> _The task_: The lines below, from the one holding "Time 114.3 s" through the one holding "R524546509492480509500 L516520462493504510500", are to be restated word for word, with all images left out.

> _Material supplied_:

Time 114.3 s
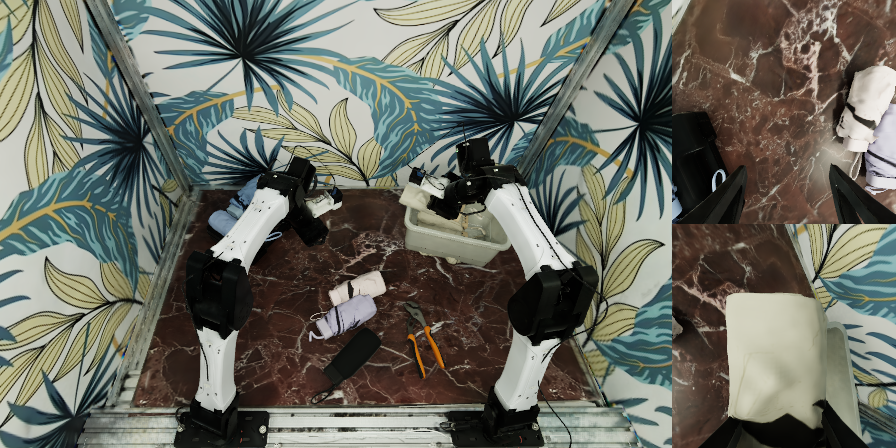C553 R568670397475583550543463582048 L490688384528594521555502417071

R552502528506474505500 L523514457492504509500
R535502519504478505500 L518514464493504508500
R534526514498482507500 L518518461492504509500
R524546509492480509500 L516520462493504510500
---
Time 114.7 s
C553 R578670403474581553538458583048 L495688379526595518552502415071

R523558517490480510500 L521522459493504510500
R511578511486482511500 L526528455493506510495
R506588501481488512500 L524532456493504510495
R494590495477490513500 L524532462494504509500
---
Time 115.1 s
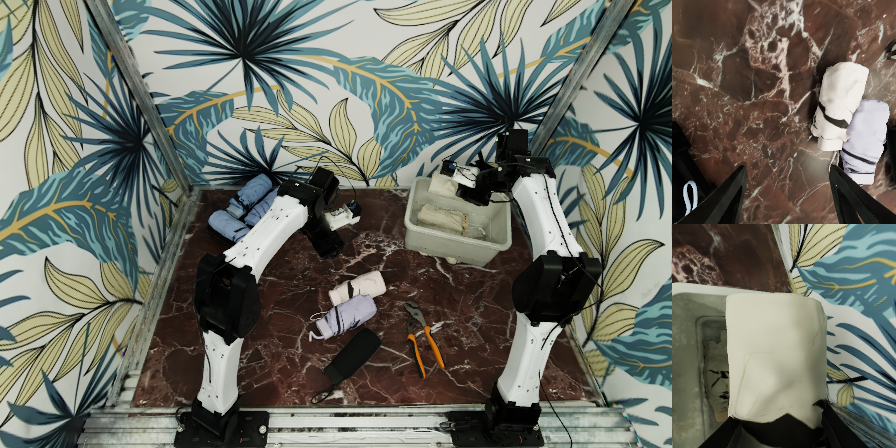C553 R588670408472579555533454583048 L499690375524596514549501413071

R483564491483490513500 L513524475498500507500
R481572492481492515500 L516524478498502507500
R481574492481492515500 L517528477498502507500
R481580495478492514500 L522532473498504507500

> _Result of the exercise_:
Time 114.3 s
C553 R568670397475583550543463582048 L490688384528594521555502417071

R552502528506474505500 L523514457492504509500
R535502519504478505500 L518514464493504508500
R534526514498482507500 L518518461492504509500
R524546509492480509500 L516520462493504510500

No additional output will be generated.